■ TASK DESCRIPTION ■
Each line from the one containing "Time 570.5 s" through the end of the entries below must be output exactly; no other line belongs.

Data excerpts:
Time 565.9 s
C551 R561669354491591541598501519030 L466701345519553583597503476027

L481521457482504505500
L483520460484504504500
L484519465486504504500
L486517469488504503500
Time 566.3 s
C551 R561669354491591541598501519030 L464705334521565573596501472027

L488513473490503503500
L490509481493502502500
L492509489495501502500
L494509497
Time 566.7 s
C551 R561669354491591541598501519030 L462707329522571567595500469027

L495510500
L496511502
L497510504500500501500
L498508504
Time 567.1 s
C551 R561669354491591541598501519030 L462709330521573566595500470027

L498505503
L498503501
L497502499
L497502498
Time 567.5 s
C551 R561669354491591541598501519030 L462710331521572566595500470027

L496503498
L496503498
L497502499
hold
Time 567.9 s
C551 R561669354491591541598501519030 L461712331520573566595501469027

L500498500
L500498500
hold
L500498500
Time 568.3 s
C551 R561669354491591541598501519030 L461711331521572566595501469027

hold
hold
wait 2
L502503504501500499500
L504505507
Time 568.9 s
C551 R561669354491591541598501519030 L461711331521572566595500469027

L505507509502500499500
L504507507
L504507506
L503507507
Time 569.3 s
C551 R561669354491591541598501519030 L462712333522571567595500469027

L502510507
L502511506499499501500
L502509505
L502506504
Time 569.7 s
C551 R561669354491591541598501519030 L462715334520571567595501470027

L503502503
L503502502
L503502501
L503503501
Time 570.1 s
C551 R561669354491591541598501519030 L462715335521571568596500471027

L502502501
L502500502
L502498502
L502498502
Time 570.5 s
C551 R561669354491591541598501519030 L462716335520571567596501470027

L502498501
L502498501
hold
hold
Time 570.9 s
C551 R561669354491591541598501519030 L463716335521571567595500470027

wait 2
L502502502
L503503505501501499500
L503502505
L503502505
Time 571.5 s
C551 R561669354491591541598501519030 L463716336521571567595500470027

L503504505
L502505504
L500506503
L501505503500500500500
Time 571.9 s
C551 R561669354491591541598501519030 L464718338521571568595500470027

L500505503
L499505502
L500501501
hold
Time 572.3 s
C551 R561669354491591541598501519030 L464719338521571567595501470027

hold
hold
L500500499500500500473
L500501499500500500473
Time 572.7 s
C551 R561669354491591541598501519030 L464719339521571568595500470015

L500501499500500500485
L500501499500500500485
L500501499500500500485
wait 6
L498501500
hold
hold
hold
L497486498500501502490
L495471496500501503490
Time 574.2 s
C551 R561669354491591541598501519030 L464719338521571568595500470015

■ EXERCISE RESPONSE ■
Time 570.5 s
C551 R561669354491591541598501519030 L462716335520571567596501470027

L502498501
L502498501
hold
hold
Time 570.9 s
C551 R561669354491591541598501519030 L463716335521571567595500470027

wait 2
L502502502
L503503505501501499500
L503502505
L503502505
Time 571.5 s
C551 R561669354491591541598501519030 L463716336521571567595500470027

L503504505
L502505504
L500506503
L501505503500500500500
Time 571.9 s
C551 R561669354491591541598501519030 L464718338521571568595500470027

L500505503
L499505502
L500501501
hold
Time 572.3 s
C551 R561669354491591541598501519030 L464719338521571567595501470027

hold
hold
L500500499500500500473
L500501499500500500473
Time 572.7 s
C551 R561669354491591541598501519030 L464719339521571568595500470015

L500501499500500500485
L500501499500500500485
L500501499500500500485
wait 6
L498501500
hold
hold
hold
L497486498500501502490
L495471496500501503490
Time 574.2 s
C551 R561669354491591541598501519030 L464719338521571568595500470015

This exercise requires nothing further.